But not everyone is happy with the turn of events. For instance, apprentice muggers and those who ply their trades behind drawn curtains have expressed their displeasure at finding themselves the involuntary guests of Mr. John Duffy, the manager of a high-security downtown rooming house. Mr. Duffy has friends, members of the local constabulary, whose task it has been to go onto the highways and byways of Ocean Beach, Balboa Park, and Horton Plaza and round up individuals who neglect to report all of their income.

Mr. Duffy’s friends have been most efficient in their work, and his establishment is now filled to capacity twice over. This has caused his guests no little discomfort, but it has apparently pleased little old ladies who are now venturing outside again.

The success of Mr. Duffy’s enterprise, .which is matched only by the plaudits given his uniformed friends, is mirrored in other changes about town. Swimsuit merchants are reporting a renewed demand for their products from people said to be tanned in the most unlikely places.

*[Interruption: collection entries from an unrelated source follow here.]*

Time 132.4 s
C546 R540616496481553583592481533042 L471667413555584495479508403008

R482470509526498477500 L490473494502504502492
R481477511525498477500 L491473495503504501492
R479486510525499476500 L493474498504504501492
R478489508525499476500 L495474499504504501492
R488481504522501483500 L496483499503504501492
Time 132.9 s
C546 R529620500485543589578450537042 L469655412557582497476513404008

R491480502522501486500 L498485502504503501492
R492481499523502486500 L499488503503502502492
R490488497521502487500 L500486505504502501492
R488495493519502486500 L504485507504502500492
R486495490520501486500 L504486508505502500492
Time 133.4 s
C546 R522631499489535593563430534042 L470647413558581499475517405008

The merchants credit their prosperity to a reversal of public opinion on things pubic. This reversal of opinion was not lost upon the more conservative candidates in the recent city council elections, all of whom suggested that people should keep their privacy to themselves-and all of whom won.

Perhaps a further measure of the depth of this change in the public mood was given in the losing candidates’ complaint that their new-found unemployment could be attributed to the Church News. This periodical, distributed through evangelical Christian churches and editorially supporting that outlandish theory that there actually are such things as right and wrong, was bold enough to print the losing candidates’ public statements and a list of their endorsers. The embarrassment was keen, and the losers’ protestations have now doubled the circulation of the Church News.

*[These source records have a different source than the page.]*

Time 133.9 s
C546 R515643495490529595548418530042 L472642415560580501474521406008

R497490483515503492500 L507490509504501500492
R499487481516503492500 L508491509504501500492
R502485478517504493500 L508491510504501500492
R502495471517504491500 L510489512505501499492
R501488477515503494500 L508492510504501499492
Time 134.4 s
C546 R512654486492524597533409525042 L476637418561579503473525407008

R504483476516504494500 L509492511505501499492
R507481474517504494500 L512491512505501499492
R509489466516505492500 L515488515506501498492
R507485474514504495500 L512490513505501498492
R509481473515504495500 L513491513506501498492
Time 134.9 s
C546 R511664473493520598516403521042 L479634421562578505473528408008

On a more cosmic level, Mrs. Phyllis Schlafly, of Alton, Illinois, brought 20,000 women to Houston to say Nay to 2,000 women brought there by Mrs. Bella Abzug, late of the Big Apple. Mrs. Schlafly’s associates paid their own way to their counter-convention, while Mrs. Abzug’s friends were underwritten by the corner grocer, who has since lodged a protest with his elected representatives. Mrs. Schlafly’s women came out in support of Mom and apple pie. Mrs. Abzug’s women most noteworthily came out in support of the girl next door, so to speak.

Back to San Diego came this city's representatives to Mrs. Abzug's conference. their major concern being that Mr. Anwar Sadat, a media personality from Cairo, was rude in not working his Mideast breakthrough into their schedule, thereby capturing the headlines. Mr. Sadat has not replied.

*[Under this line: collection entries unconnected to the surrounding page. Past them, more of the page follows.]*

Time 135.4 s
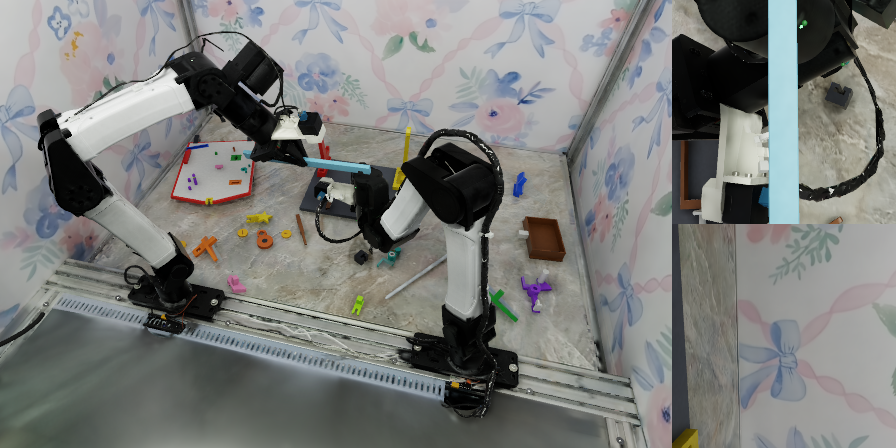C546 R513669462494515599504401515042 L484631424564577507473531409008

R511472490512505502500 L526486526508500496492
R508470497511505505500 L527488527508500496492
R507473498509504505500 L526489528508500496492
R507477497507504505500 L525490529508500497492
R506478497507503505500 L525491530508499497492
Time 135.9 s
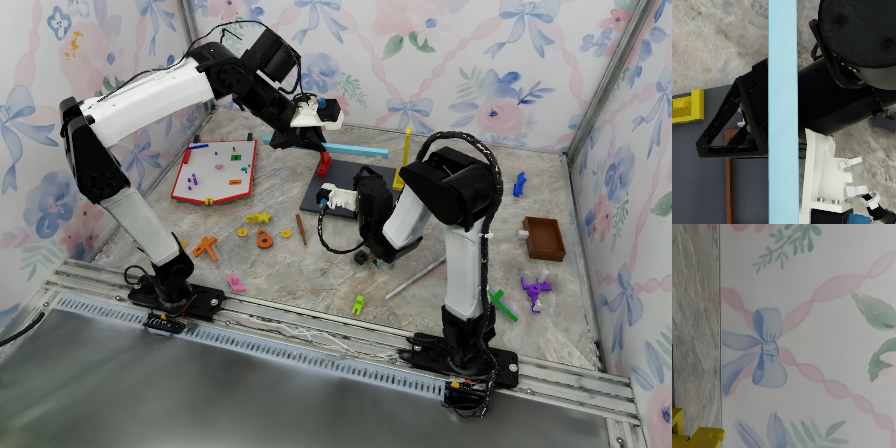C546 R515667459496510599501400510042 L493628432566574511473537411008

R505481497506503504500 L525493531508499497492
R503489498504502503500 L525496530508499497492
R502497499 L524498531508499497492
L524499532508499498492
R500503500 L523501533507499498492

And in Florida, Mrs. Anita Bryant has signed on the dotted line and will be representing the citrus interests for several more years at a salary' which will enable her to continue her political activities. Certain San Diegans have demanded a boycott of oranges, but the Florida growers do not believe their livelihoods are threatened.

Also on the local front, Mr. Leo T. Maher, a Corporation Sole, has continued his public utterances against the early termination of heartbeats through abortion, and for his efforts he has received rumors of war from people who think religion is best kept tucked in the family Bible high on a dusty shelf. His Excellency replies that the country is coming around to the civilized notion that a woman can pretty much do what she wishes with her own body, provided she does not compromise the integrity of that separate body that may be within her. He gives as evidence the fact that a generally pro-life House of Representatives, the legislative body more susceptible to the urges of the voters, for five months held at bay a decidedly pro-abortion Senate in the controversy over the Hyde Amendment. Mr. Maher’s detractors in San Diego, fearing the eventual success of his cause, are now suggesting that too much freedom of religion can be a bad thing.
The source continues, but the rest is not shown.